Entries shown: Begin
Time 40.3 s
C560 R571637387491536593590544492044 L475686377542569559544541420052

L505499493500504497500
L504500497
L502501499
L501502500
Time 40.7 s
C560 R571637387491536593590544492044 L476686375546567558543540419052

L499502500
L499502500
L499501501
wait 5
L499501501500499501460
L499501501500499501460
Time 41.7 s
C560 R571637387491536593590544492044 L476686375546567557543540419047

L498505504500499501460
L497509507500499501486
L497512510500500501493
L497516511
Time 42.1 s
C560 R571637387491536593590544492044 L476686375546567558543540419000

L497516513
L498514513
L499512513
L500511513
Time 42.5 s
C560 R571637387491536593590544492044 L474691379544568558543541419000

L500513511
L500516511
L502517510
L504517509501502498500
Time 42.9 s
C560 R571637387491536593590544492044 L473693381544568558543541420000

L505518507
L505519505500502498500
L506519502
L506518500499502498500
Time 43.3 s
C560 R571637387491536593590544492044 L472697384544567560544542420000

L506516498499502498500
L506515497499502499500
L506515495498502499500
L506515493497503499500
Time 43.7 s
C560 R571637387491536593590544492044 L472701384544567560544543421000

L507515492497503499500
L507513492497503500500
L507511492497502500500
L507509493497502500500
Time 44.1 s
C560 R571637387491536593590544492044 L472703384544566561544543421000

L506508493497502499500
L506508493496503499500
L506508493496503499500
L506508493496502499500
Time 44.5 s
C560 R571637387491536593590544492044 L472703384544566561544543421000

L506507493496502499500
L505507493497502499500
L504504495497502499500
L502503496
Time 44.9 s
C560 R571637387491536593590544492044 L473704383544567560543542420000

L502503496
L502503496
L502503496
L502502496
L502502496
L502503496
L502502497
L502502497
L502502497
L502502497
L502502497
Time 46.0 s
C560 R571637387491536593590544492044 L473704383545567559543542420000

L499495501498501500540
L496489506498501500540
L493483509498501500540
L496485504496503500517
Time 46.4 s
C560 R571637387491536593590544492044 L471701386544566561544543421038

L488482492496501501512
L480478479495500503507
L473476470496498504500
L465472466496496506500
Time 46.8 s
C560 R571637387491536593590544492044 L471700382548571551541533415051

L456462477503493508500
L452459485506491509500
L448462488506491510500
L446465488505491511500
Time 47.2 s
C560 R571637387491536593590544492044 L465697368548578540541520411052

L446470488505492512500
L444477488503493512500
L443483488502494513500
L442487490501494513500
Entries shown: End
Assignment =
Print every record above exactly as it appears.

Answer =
Time 40.3 s
C560 R571637387491536593590544492044 L475686377542569559544541420052

L505499493500504497500
L504500497
L502501499
L501502500
Time 40.7 s
C560 R571637387491536593590544492044 L476686375546567558543540419052

L499502500
L499502500
L499501501
wait 5
L499501501500499501460
L499501501500499501460
Time 41.7 s
C560 R571637387491536593590544492044 L476686375546567557543540419047

L498505504500499501460
L497509507500499501486
L497512510500500501493
L497516511
Time 42.1 s
C560 R571637387491536593590544492044 L476686375546567558543540419000

L497516513
L498514513
L499512513
L500511513
Time 42.5 s
C560 R571637387491536593590544492044 L474691379544568558543541419000

L500513511
L500516511
L502517510
L504517509501502498500
Time 42.9 s
C560 R571637387491536593590544492044 L473693381544568558543541420000

L505518507
L505519505500502498500
L506519502
L506518500499502498500
Time 43.3 s
C560 R571637387491536593590544492044 L472697384544567560544542420000

L506516498499502498500
L506515497499502499500
L506515495498502499500
L506515493497503499500
Time 43.7 s
C560 R571637387491536593590544492044 L472701384544567560544543421000

L507515492497503499500
L507513492497503500500
L507511492497502500500
L507509493497502500500
Time 44.1 s
C560 R571637387491536593590544492044 L472703384544566561544543421000

L506508493497502499500
L506508493496503499500
L506508493496503499500
L506508493496502499500
Time 44.5 s
C560 R571637387491536593590544492044 L472703384544566561544543421000

L506507493496502499500
L505507493497502499500
L504504495497502499500
L502503496
Time 44.9 s
C560 R571637387491536593590544492044 L473704383544567560543542420000

L502503496
L502503496
L502503496
L502502496
L502502496
L502503496
L502502497
L502502497
L502502497
L502502497
L502502497
Time 46.0 s
C560 R571637387491536593590544492044 L473704383545567559543542420000

L499495501498501500540
L496489506498501500540
L493483509498501500540
L496485504496503500517
Time 46.4 s
C560 R571637387491536593590544492044 L471701386544566561544543421038

L488482492496501501512
L480478479495500503507
L473476470496498504500
L465472466496496506500
Time 46.8 s
C560 R571637387491536593590544492044 L471700382548571551541533415051

L456462477503493508500
L452459485506491509500
L448462488506491510500
L446465488505491511500
Time 47.2 s
C560 R571637387491536593590544492044 L465697368548578540541520411052

L446470488505492512500
L444477488503493512500
L443483488502494513500
L442487490501494513500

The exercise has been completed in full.